Exemplar's curse—Now with 80% more math!

Edit: (Marks 2008) covers essentially the same ground. But there’s no interactive calculator!

Intro

Last time, I outlined the exemplar’s curse in the context of Singapore with a parable and an informal description. Rest easy; I’ve heard your needful clamoring—I’ll now describe the curse more precisely with math.

The exemplar’s curse

Restating the core idea in words: The exemplar’s curse occurs when we select an exemplar from a set of outcomes which resulted from both stochastic and deterministic factors. If many outcomes have similarly compelling deterministic factors, the chosen winner is probably unusually lucky. Math then suggests that the chosen winner will disappoint when the deterministic factors are replicated.

Model

We can model this with the use of random variables. We’ll say that there’s a bundle of deterministic factors which we’ll represent as having a cumulative value (on some presently ill-defined scale of quality) ranging uniformly from \(0\) to \(D\) where \(D\) is finite. Our bundle of stochastic factors range uniformly in value from from \(0\) to \(S\) where \(S\) is finite. Since we observe only visible outcomes rather than underlying causal factors, we see \(O = D + S\). The exemplar’s curse is then about the inferrable properties of the causal factors corresponding to the selected maximum \(O\) from a set of outcomes \(\mathbb{O}\). In other words, if we have a set of observable outcomes \(\mathbb{O}\) and select the best outcome \(O\) from that set, what can we infer about the underlying structure of \(O\)—how big are that \(O\)’s \(D\) and \(S\)?

False exemplars

In the last post, we only went so far as to claim that we should expect replicating causal factors to produce disappointing outcomes due to a sort of reversion to the mean. That is, the stochastic factors \(\mathcal{S}_1\) for the maximum outcome \(O_1 = \max \mathbb{O}\) are likely better than average (\(\frac{S}{2}\)). If we generate a new outcome \(O_2\) using the same deterministic factors \(\mathcal{D}\) that served us well in \(O_1\), we should expect our new stochastic factors to be worse \(S_2 < S_1\) and so we should expect \(O_2 < O_1\).

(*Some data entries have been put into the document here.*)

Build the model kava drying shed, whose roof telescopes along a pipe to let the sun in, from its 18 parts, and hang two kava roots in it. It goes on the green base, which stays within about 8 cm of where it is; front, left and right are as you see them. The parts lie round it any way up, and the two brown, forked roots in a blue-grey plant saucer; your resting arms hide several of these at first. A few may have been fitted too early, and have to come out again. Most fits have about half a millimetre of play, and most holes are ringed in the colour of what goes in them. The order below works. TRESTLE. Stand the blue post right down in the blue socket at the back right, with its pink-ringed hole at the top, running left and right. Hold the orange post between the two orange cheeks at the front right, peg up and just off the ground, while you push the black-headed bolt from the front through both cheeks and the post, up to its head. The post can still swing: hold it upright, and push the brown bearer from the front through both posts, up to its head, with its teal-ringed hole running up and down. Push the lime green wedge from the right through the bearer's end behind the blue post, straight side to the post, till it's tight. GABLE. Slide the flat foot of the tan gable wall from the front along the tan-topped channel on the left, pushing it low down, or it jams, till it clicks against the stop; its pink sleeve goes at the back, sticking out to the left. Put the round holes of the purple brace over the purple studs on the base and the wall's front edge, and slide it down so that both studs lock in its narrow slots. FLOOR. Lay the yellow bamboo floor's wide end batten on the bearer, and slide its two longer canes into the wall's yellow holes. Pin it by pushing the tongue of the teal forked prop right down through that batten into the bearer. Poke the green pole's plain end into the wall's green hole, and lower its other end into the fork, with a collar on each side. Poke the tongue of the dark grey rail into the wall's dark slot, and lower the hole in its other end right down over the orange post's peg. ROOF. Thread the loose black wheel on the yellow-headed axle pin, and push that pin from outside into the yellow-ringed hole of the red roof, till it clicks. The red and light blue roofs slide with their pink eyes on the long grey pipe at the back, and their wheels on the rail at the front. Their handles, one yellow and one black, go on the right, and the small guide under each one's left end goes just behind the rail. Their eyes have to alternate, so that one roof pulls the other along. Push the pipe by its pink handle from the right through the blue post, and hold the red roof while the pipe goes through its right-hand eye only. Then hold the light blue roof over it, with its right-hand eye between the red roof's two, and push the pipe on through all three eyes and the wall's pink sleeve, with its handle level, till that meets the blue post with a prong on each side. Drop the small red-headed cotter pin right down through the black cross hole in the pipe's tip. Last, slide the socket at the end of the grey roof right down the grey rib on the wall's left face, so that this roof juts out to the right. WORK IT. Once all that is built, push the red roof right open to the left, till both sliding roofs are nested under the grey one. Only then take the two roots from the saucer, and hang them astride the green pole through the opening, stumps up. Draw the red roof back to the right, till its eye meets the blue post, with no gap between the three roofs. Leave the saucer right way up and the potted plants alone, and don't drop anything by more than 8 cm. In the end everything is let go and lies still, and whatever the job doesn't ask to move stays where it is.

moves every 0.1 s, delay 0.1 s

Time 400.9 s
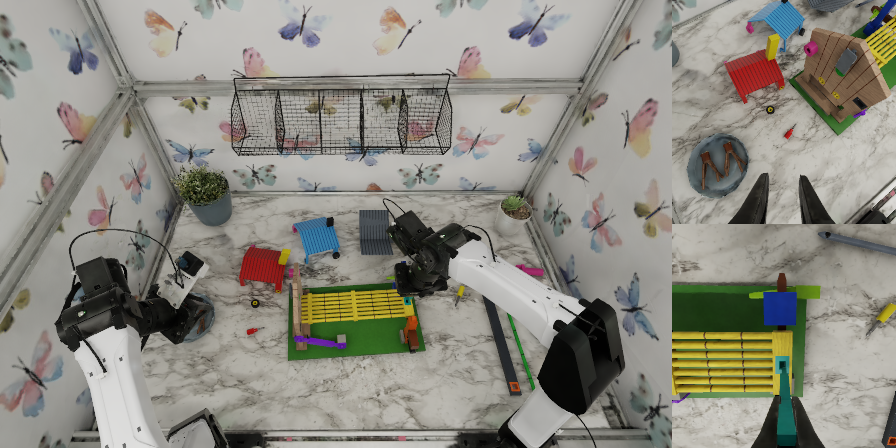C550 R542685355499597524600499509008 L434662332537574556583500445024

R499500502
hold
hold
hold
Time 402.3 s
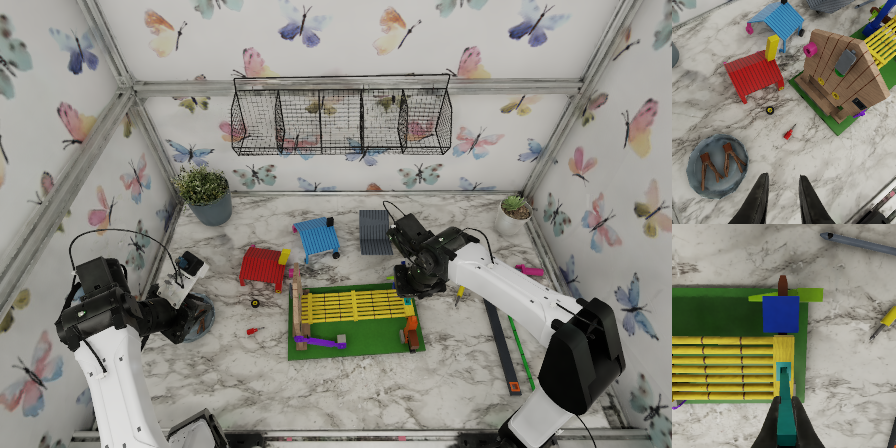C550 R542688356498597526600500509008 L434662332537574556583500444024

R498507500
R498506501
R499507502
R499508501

This leaves a open a compelling retort. One could say, “Even though I’m too optimistic about the eventual outcome, in selecting the exemplar, I’m still selecting the best deterministic factors. That means I’m still making the best choice I can, so no harm done.”

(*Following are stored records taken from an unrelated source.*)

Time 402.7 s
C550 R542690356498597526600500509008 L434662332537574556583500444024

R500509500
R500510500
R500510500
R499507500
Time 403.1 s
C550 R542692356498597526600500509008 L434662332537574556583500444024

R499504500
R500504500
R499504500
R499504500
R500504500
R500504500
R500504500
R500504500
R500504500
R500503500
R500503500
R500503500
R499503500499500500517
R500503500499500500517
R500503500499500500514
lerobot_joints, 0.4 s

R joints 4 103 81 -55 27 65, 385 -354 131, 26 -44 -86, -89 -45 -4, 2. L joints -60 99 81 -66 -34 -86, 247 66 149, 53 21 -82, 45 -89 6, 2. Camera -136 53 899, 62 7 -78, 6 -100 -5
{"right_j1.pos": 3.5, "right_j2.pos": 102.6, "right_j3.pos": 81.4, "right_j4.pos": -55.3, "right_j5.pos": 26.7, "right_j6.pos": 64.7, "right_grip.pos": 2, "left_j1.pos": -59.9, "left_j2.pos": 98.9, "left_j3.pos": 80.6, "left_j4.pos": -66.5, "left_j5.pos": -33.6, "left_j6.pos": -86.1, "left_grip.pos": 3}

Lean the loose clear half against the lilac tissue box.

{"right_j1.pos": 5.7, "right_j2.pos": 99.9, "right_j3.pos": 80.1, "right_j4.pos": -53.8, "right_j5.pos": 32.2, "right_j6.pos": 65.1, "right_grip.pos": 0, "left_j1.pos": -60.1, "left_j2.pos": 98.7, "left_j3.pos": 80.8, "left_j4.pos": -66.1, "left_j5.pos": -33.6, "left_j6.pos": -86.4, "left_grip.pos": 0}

Alas, this is not true. Depending on the parameters, there could be only a vanishingly small chance that the bundle of deterministic factors corresponding to the best outcome (the sum of the deterministic and stochastic factors) is also the best bundle of deterministic factors when looking only at the deterministic factors. In symbols, supposing we have a projection function \(p_\mathcal{D} : \mathbb{O} \rightarrow \mathbb{D}\) which finds the \(D\) used in outcome \(O\), we’re interested in \(P(\max \mathbb{D} = p_\mathcal{D}(\max \mathbb{O}))\).

For example, if we choose the max from 1000 outcomes and the value of stochastic factors ranges from 0 to 100 while the value of deterministic factors ranges from 0 to 1, we should be quite surprised if our best outcome actually has the best deterministic factors.

Calculator

We can help build up an intuition around this math using the calculator below. The calculator uses Monte Carlo methods to estimate the probability that the maximum outcome corresponds to the maximum bundle of deterministic factors.

You can change the range of values for stochastic and deterministic factors and change the number of outcomes we’re taking the max from (i.e. Our winner is the winner out of how many contestants?).

This results in:

• The mean value of stochastic factors in best outcomes across Monte Carlo samples. This allows us to estimate the magnitude of expected bias.
• An estimated probability that our observed best outcome actually corresponds to the best bundle of deterministic factors.
• A chart showing all the trials used to produce the estimate. One interesting thing to note about the chart is that the number of points on the diagonal corresponds to the probability of ‘success’ (i.e. the probability that the best outcome also has the best deterministic factors).

Some trends worth noting:

• As the stochastic factors get relatively larger, the probability goes down
• As the deterministic factors get relatively larger, the probability goes up
• As the number of outcomes goes up, the probability goes down and the mean of stochastic factors goes up

This confirms the intuition highlighted by the example a few paragraphs up.

Conclusion

So we see that the exemplar’s curse is even worse than we thought. It’s not just about our outcomes regressing to the mean in spite of making the best possible choice. It will often lead us to pick the wrong exemplar!